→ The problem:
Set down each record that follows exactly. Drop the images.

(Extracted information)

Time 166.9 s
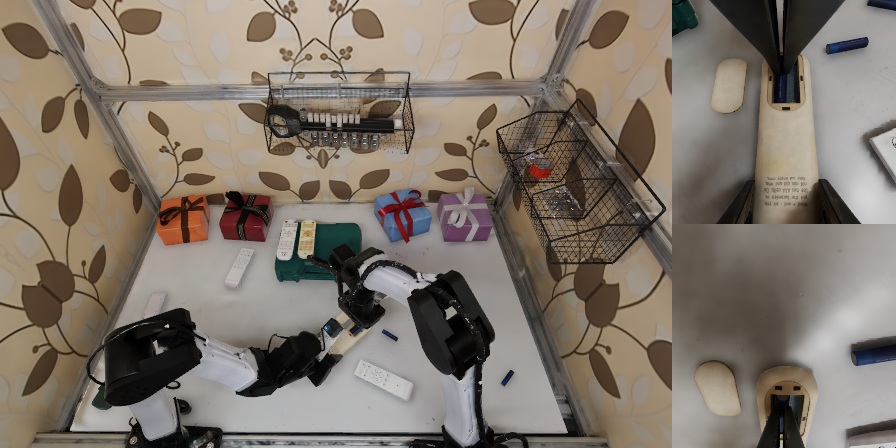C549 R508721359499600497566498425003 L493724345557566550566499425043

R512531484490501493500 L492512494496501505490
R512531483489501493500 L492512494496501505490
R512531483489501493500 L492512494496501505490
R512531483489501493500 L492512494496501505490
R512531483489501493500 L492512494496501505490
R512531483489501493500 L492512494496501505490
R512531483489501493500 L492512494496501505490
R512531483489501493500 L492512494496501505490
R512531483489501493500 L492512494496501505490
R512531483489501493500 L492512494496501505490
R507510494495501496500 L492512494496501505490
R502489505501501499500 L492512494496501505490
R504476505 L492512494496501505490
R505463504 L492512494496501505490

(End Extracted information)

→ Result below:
Time 166.9 s
C549 R508721359499600497566498425003 L493724345557566550566499425043

R512531484490501493500 L492512494496501505490
R512531483489501493500 L492512494496501505490
R512531483489501493500 L492512494496501505490
R512531483489501493500 L492512494496501505490
R512531483489501493500 L492512494496501505490
R512531483489501493500 L492512494496501505490
R512531483489501493500 L492512494496501505490
R512531483489501493500 L492512494496501505490
R512531483489501493500 L492512494496501505490
R512531483489501493500 L492512494496501505490
R507510494495501496500 L492512494496501505490
R502489505501501499500 L492512494496501505490
R504476505 L492512494496501505490
R505463504 L492512494496501505490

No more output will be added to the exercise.